Hansel and Gretel, left bread crumb trails as they went, but birds ate them all.October 26, 2019
The Epoch Mempool is a project to improve the asymptotic complexity of many of the mempool’s algorithms as well as makes them more performant in practice.
In the mempool we have a lot of algorithms which depend on rather computationally expensive state tracking. The state tracking algorithms we use make a lot of algorithms inefficient because we’re inserting into various sets that grow with the number of ancestors and descendants, or we may have to iterate multiple times of data we’ve already seen.
To address these inefficiencies, we can closely limit the maximum possible data we iterate and reject transactions above the limits.
However, a rational miner/user will purchase faster hardware and raise these limits to be able to collect more fee revenue or process more transactions.
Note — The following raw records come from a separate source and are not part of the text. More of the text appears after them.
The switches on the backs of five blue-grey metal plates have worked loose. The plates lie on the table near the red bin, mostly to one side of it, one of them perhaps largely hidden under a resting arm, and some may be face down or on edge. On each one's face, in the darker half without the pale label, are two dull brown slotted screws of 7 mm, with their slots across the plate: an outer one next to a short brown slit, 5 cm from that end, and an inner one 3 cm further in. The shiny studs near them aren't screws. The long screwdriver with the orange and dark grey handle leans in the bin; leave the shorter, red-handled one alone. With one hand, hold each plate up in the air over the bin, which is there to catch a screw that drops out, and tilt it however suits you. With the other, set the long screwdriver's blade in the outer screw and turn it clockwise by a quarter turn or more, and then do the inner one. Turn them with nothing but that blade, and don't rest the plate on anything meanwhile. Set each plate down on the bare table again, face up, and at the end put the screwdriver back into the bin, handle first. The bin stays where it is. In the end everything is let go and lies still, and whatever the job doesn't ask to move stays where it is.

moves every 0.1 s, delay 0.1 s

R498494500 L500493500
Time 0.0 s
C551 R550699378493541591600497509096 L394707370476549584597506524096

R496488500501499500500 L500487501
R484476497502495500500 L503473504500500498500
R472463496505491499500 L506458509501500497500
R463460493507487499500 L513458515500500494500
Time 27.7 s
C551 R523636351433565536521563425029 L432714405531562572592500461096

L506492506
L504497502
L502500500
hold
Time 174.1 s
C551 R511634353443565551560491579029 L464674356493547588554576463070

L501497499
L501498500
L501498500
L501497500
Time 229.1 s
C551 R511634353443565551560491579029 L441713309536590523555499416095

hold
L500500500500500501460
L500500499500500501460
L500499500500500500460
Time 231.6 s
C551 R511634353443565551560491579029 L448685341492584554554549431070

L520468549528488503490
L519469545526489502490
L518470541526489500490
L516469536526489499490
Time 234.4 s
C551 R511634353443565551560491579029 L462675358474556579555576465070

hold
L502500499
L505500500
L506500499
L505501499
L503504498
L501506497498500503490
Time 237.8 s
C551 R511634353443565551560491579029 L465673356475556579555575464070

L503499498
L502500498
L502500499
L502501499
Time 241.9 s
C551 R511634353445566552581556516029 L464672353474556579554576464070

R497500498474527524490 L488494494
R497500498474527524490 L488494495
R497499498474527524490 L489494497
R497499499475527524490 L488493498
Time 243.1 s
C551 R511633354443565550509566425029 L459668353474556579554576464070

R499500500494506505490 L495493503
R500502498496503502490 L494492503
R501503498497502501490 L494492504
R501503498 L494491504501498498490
Further, changes coming from around the ecosystem (lightning, OP_SECURETHEBAG) have critical use cases which benefit when the mempool has fewer limitations.
Rather than use expensive state tracking, we can do something simpler. Like Hansel and Gretel, we can leave breadcrumbs in the mempool as we traverse it, so we can know if we are going somewhere we’ve already been. Luckily, in bitcoind there are no birds!
These breadcrumbs are a uint64_t epoch per CTxMemPoolEntry. (64 bits is enough that it will never overflow). The mempool also has a counter.
Every time we begin traversing the mempool, and we need some help tracking state, we increment the mempool’s counter. Any CTxMemPoolEntry with an epoch less than the MemPools has not yet been touched, and should be traversed and have it’s epoch set higher.
Given the one-to-one mapping between CTxMemPool entries and transactions, this is a safe way to cache data.
Using these bread-crumbs allows us to get rid of many of the std::set accumulators in favor of a std::vector as we no longer rely on the de-duplicative properties of std::set.
We can also improve many of the related algorithms to no longer make heavy use of heapstack based processing.